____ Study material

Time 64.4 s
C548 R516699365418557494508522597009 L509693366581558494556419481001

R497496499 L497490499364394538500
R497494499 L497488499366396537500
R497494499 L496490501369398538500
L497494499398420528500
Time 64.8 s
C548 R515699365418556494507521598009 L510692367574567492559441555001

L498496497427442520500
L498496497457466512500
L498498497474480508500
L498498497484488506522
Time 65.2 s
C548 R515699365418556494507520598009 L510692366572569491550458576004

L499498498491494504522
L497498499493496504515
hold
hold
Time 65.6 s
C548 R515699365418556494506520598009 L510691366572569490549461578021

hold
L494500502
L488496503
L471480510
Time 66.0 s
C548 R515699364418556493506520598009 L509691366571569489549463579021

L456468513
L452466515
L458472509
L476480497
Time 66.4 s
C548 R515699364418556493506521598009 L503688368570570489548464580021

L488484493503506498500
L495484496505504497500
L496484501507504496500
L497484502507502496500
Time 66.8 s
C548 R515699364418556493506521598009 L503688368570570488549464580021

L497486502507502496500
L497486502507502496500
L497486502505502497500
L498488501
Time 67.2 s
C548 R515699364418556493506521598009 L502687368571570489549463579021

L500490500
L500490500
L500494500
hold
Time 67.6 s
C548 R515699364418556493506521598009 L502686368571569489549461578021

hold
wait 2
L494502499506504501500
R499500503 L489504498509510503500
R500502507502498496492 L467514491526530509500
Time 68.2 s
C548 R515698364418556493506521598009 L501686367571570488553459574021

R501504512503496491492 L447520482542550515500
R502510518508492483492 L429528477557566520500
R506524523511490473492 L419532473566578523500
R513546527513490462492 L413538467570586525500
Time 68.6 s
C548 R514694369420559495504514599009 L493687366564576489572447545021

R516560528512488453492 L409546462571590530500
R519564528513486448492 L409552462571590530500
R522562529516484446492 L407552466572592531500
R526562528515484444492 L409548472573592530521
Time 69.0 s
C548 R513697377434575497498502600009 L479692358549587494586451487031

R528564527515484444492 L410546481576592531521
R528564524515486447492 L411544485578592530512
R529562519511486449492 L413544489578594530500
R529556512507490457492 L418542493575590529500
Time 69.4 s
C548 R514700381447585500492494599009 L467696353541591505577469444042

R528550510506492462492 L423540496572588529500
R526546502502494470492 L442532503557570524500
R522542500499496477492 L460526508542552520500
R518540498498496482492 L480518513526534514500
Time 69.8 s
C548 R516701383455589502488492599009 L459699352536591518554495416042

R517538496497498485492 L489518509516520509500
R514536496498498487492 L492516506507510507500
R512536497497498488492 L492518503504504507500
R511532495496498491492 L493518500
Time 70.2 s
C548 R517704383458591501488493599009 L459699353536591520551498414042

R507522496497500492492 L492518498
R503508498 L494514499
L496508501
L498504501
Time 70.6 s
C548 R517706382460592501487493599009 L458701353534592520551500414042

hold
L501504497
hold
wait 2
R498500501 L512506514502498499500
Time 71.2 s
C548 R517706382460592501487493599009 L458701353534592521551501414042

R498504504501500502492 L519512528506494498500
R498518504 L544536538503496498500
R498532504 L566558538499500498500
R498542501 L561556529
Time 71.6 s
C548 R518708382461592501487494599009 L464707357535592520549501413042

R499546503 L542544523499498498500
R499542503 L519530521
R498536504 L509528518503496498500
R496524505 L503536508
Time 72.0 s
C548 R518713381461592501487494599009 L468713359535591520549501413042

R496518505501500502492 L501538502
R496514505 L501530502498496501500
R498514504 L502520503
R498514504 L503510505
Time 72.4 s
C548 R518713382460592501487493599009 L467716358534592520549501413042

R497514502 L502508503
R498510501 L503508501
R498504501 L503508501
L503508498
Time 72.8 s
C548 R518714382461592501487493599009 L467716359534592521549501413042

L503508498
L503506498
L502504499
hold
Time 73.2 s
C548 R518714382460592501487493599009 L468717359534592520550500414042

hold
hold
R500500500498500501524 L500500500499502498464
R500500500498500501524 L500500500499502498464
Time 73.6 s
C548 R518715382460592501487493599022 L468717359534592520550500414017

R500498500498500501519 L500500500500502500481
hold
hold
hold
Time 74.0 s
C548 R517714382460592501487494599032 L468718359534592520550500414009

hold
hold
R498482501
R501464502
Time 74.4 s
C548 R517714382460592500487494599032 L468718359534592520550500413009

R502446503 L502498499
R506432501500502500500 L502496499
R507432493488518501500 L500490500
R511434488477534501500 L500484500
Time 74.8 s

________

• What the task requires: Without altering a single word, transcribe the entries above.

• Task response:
Time 64.4 s
C548 R516699365418557494508522597009 L509693366581558494556419481001

R497496499 L497490499364394538500
R497494499 L497488499366396537500
R497494499 L496490501369398538500
L497494499398420528500
Time 64.8 s
C548 R515699365418556494507521598009 L510692367574567492559441555001

L498496497427442520500
L498496497457466512500
L498498497474480508500
L498498497484488506522
Time 65.2 s
C548 R515699365418556494507520598009 L510692366572569491550458576004

L499498498491494504522
L497498499493496504515
hold
hold
Time 65.6 s
C548 R515699365418556494506520598009 L510691366572569490549461578021

hold
L494500502
L488496503
L471480510
Time 66.0 s
C548 R515699364418556493506520598009 L509691366571569489549463579021

L456468513
L452466515
L458472509
L476480497
Time 66.4 s
C548 R515699364418556493506521598009 L503688368570570489548464580021

L488484493503506498500
L495484496505504497500
L496484501507504496500
L497484502507502496500
Time 66.8 s
C548 R515699364418556493506521598009 L503688368570570488549464580021

L497486502507502496500
L497486502507502496500
L497486502505502497500
L498488501
Time 67.2 s
C548 R515699364418556493506521598009 L502687368571570489549463579021

L500490500
L500490500
L500494500
hold
Time 67.6 s
C548 R515699364418556493506521598009 L502686368571569489549461578021

hold
wait 2
L494502499506504501500
R499500503 L489504498509510503500
R500502507502498496492 L467514491526530509500
Time 68.2 s
C548 R515698364418556493506521598009 L501686367571570488553459574021

R501504512503496491492 L447520482542550515500
R502510518508492483492 L429528477557566520500
R506524523511490473492 L419532473566578523500
R513546527513490462492 L413538467570586525500
Time 68.6 s
C548 R514694369420559495504514599009 L493687366564576489572447545021

R516560528512488453492 L409546462571590530500
R519564528513486448492 L409552462571590530500
R522562529516484446492 L407552466572592531500
R526562528515484444492 L409548472573592530521
Time 69.0 s
C548 R513697377434575497498502600009 L479692358549587494586451487031

R528564527515484444492 L410546481576592531521
R528564524515486447492 L411544485578592530512
R529562519511486449492 L413544489578594530500
R529556512507490457492 L418542493575590529500
Time 69.4 s
C548 R514700381447585500492494599009 L467696353541591505577469444042

R528550510506492462492 L423540496572588529500
R526546502502494470492 L442532503557570524500
R522542500499496477492 L460526508542552520500
R518540498498496482492 L480518513526534514500
Time 69.8 s
C548 R516701383455589502488492599009 L459699352536591518554495416042

R517538496497498485492 L489518509516520509500
R514536496498498487492 L492516506507510507500
R512536497497498488492 L492518503504504507500
R511532495496498491492 L493518500
Time 70.2 s
C548 R517704383458591501488493599009 L459699353536591520551498414042

R507522496497500492492 L492518498
R503508498 L494514499
L496508501
L498504501
Time 70.6 s
C548 R517706382460592501487493599009 L458701353534592520551500414042

hold
L501504497
hold
wait 2
R498500501 L512506514502498499500
Time 71.2 s
C548 R517706382460592501487493599009 L458701353534592521551501414042

R498504504501500502492 L519512528506494498500
R498518504 L544536538503496498500
R498532504 L566558538499500498500
R498542501 L561556529
Time 71.6 s
C548 R518708382461592501487494599009 L464707357535592520549501413042

R499546503 L542544523499498498500
R499542503 L519530521
R498536504 L509528518503496498500
R496524505 L503536508
Time 72.0 s
C548 R518713381461592501487494599009 L468713359535591520549501413042

R496518505501500502492 L501538502
R496514505 L501530502498496501500
R498514504 L502520503
R498514504 L503510505
Time 72.4 s
C548 R518713382460592501487493599009 L467716358534592520549501413042

R497514502 L502508503
R498510501 L503508501
R498504501 L503508501
L503508498
Time 72.8 s
C548 R518714382461592501487493599009 L467716359534592521549501413042

L503508498
L503506498
L502504499
hold
Time 73.2 s
C548 R518714382460592501487493599009 L468717359534592520550500414042

hold
hold
R500500500498500501524 L500500500499502498464
R500500500498500501524 L500500500499502498464
Time 73.6 s
C548 R518715382460592501487493599022 L468717359534592520550500414017

R500498500498500501519 L500500500500502500481
hold
hold
hold
Time 74.0 s
C548 R517714382460592501487494599032 L468718359534592520550500414009

hold
hold
R498482501
R501464502
Time 74.4 s
C548 R517714382460592500487494599032 L468718359534592520550500413009

R502446503 L502498499
R506432501500502500500 L502496499
R507432493488518501500 L500490500
R511434488477534501500 L500484500
Time 74.8 s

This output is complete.